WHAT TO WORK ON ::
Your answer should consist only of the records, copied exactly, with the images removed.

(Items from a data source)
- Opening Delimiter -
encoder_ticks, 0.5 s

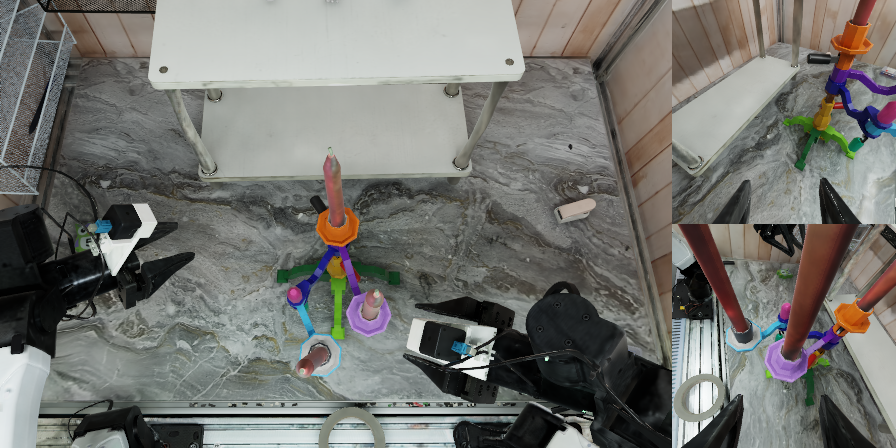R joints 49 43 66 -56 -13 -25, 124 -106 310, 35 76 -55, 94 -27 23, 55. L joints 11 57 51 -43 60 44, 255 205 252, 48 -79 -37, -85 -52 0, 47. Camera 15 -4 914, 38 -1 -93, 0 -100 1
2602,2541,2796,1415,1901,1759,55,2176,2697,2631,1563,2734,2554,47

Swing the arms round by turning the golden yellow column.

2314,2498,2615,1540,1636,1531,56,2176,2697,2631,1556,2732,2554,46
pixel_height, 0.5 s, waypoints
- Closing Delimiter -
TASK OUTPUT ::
encoder_ticks, 0.5 s

R joints 49 43 66 -56 -13 -25, 124 -106 310, 35 76 -55, 94 -27 23, 55. L joints 11 57 51 -43 60 44, 255 205 252, 48 -79 -37, -85 -52 0, 47. Camera 15 -4 914, 38 -1 -93, 0 -100 1
2602,2541,2796,1415,1901,1759,55,2176,2697,2631,1563,2734,2554,47

Swing the arms round by turning the golden yellow column.

2314,2498,2615,1540,1636,1531,56,2176,2697,2631,1556,2732,2554,46
pixel_height, 0.5 s, waypoints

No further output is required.